Article

Context Engineering Tips for Agents That Run for Hours, Not Seconds

Practical context engineering tips for long-running AI agents. Learn how to compress tool results by size and importance, avoid breaking prompt caching, and prevent subtle context failures that cause agents to drift after dozens of turns.

context engineering tips

There's a specific failure mode in long-running agents that's hard to debug: the agent works fine for 30 turns, then starts making bad decisions. It forgets instructions. It repeats tool calls. The context window isn't full — you're under the token limit — but the agent is working with the wrong information. Not too little context.
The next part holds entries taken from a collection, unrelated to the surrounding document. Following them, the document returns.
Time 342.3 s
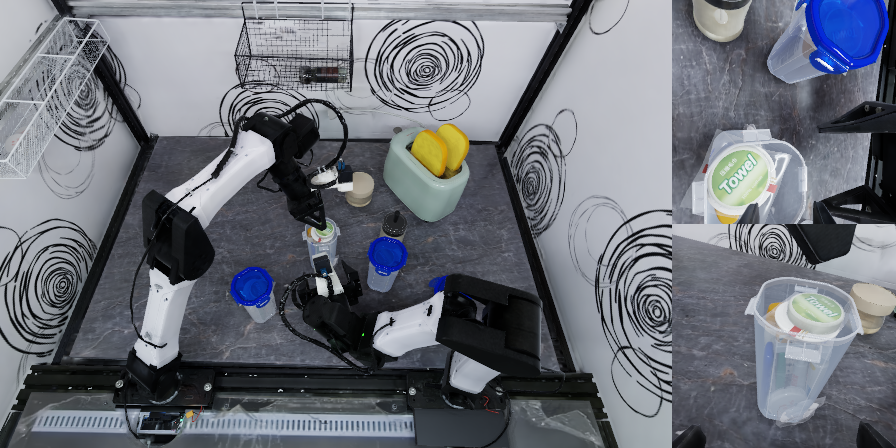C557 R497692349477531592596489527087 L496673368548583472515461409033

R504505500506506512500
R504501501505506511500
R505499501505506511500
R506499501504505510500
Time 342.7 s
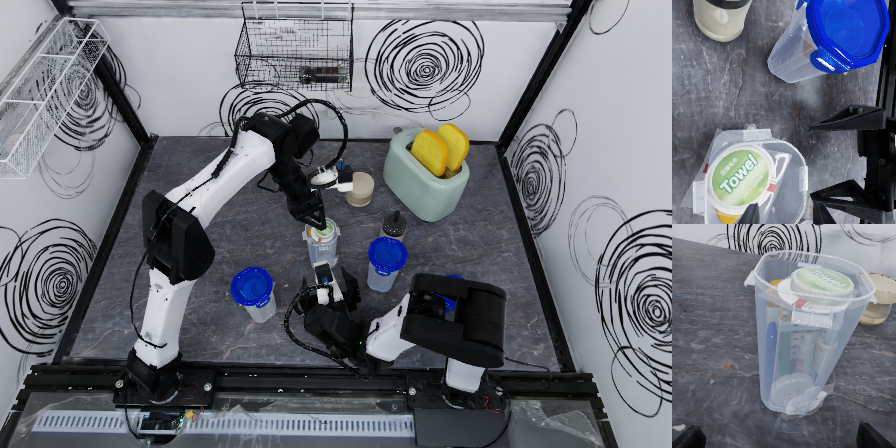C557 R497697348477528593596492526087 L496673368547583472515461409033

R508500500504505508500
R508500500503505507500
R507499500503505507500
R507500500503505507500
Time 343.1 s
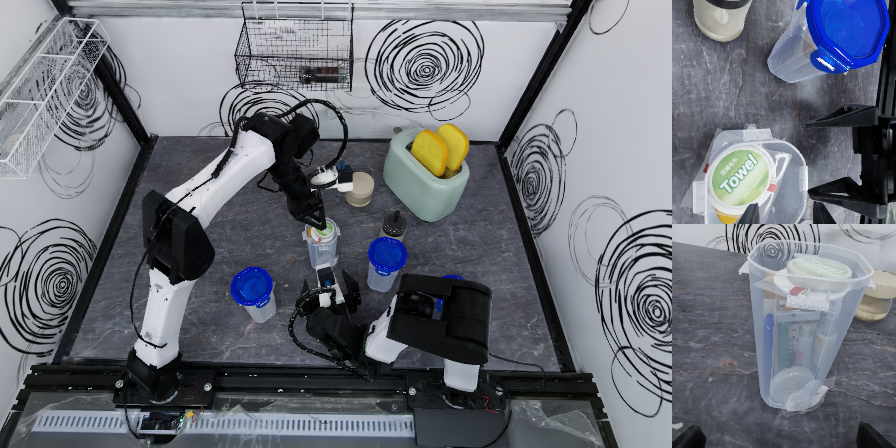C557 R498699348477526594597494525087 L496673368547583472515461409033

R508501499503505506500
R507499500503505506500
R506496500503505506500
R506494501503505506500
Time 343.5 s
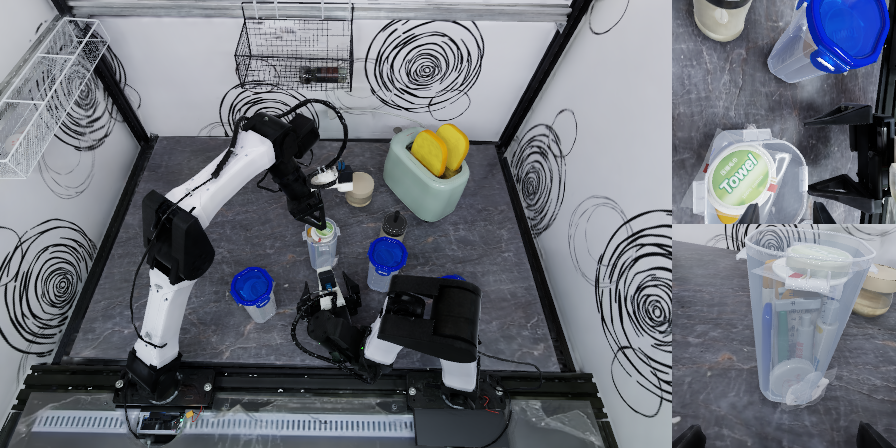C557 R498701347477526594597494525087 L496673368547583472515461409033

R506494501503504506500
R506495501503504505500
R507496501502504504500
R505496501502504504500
The wrong context.


This usually means your compression is keeping the wrong things and cutting the right ones. Two lessons we learned the hard way:


1. Strip tool results by size and importance — not just recency

In a multi-turn session, tool results are where your tokens go. A file read is 3,000 tokens. A search result, 2,000. After 50 tool calls, the context window is mostly old outputs the agent will never reference again.

The obvious move: strip old tool results. The trap: stripping by recency alone.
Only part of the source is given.